問題となったのは3月10日に配信された記事で、事故に関与したとして無関係のダイビングショップ名を実名で報じていた。記事では当該ショップの経営者らが書類送検されたと伝えていたが、実際には全く別の業者の関係者であったことが判明した。同社は翌11日に速やかに記事を取り消したが、実名報道がもたらす社会的影響は極めて大きい。誤報の対象となった店舗への被害は計り知れないものがある。
処分の理由として、記事のチェック体制に深刻な不備があったことが挙げられている。社会部次長が取材にあたった記者2人に対し、店名を把握した経緯を十分に確認していなかった。同社は「事実関係の誤りが重大な人権侵害につながるリスクを踏まえれば、一層慎重に構えるべきだった」との見解を示している。現場の取材力だけでなく、デスク層の確認作業の甘さが露呈した格好だ。
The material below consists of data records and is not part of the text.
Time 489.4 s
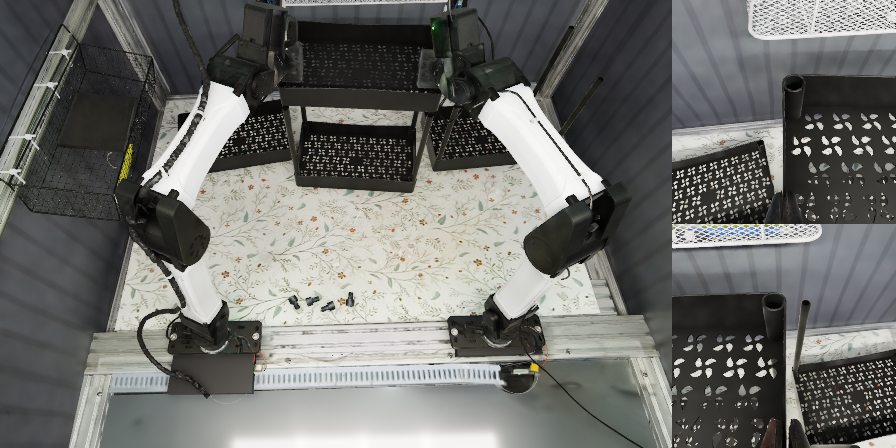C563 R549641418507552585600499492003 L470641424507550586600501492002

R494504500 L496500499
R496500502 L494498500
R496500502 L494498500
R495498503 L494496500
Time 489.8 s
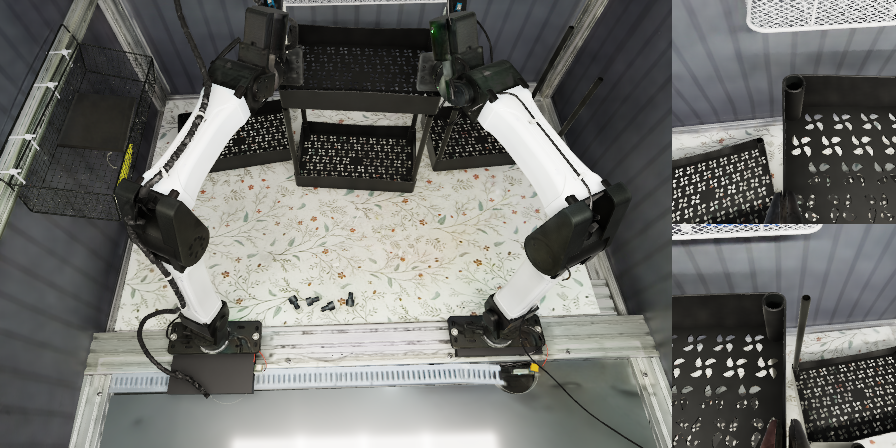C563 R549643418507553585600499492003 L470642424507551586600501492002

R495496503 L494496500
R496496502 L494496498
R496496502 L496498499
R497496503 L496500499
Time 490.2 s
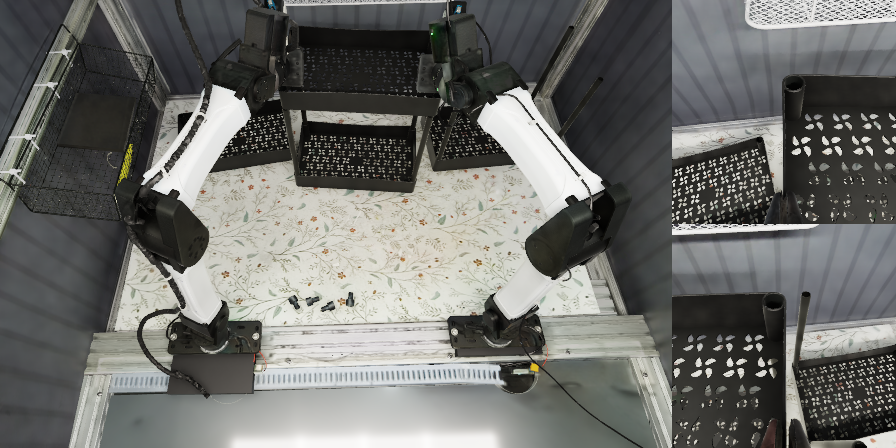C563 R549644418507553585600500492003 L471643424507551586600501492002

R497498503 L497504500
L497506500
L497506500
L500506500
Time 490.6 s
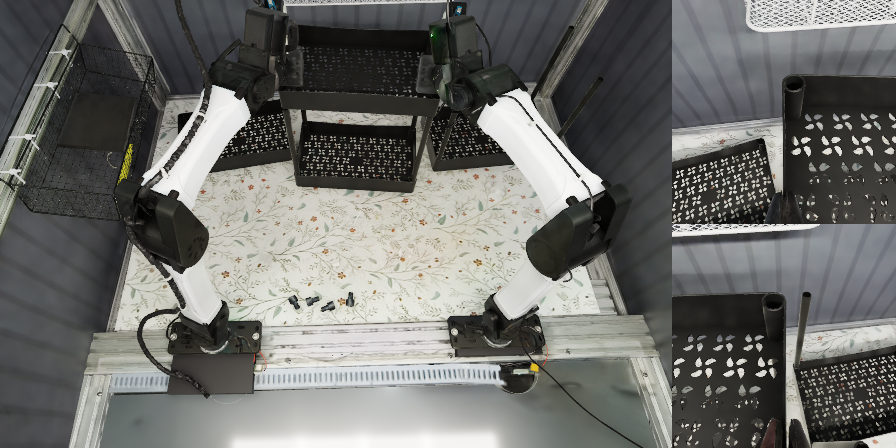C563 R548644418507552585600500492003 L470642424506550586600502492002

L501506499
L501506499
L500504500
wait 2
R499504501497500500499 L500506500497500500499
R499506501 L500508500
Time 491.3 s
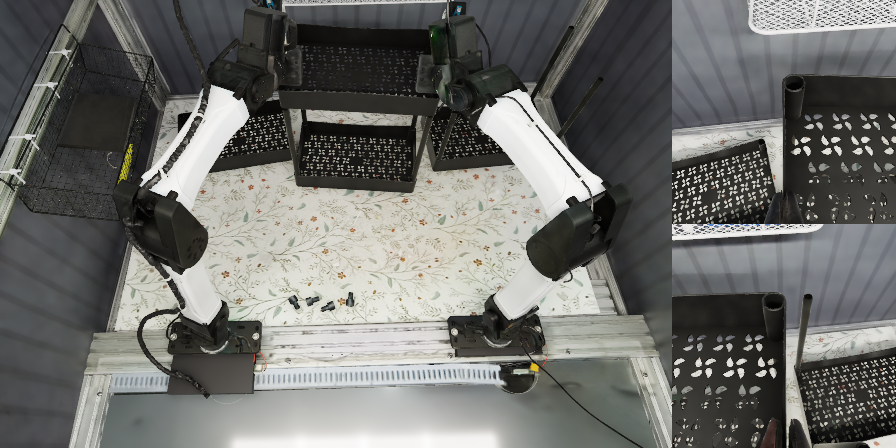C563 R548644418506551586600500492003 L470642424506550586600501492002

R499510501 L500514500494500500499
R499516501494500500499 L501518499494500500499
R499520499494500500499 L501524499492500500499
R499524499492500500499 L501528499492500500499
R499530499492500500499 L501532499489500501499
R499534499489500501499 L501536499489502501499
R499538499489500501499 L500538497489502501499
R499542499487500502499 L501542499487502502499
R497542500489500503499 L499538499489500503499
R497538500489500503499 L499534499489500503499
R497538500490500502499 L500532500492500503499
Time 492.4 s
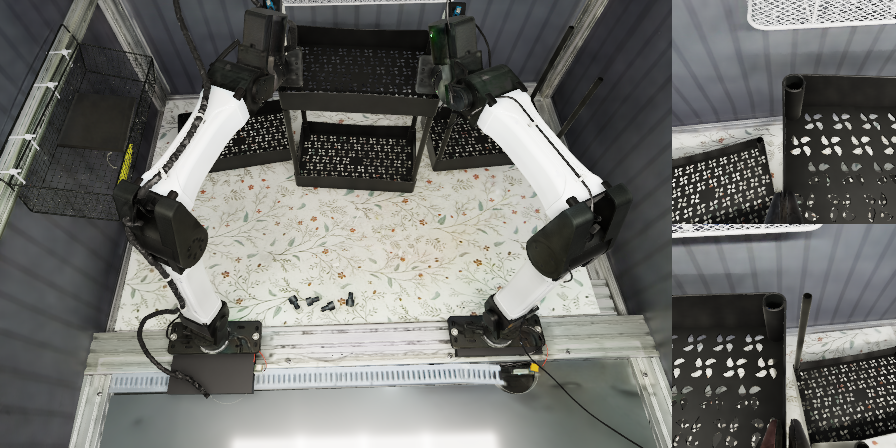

今回の事態を受け、春木和弘総務局長は公式に謝罪の意を表明した。春木氏は「ダイビングショップと関係者、読者の皆さまに深くおわびします。取材においては事実確認を徹底し、再発防止に努めます」とコメントしている。今後は具体的な再発防止策の策定とともに、全社的な記者教育の徹底が強く求められる。一度失われたメディアへの信頼を回復するのは容易なことではない。
ベテラン記者の視点で見れば、今回のミスは取材の基本である裏取りを軽視した結果と言わざるを得ない。特に警察捜査に関わる実名報道においては、一歩間違えれば個人の人生や企業の存続を危うくする。メディア各社は、スピード重視の報道姿勢が招く危うさを今一度再認識すべきである。正確性こそがジャーナリズムの生命線であることを、我々は肝に銘じなければならない。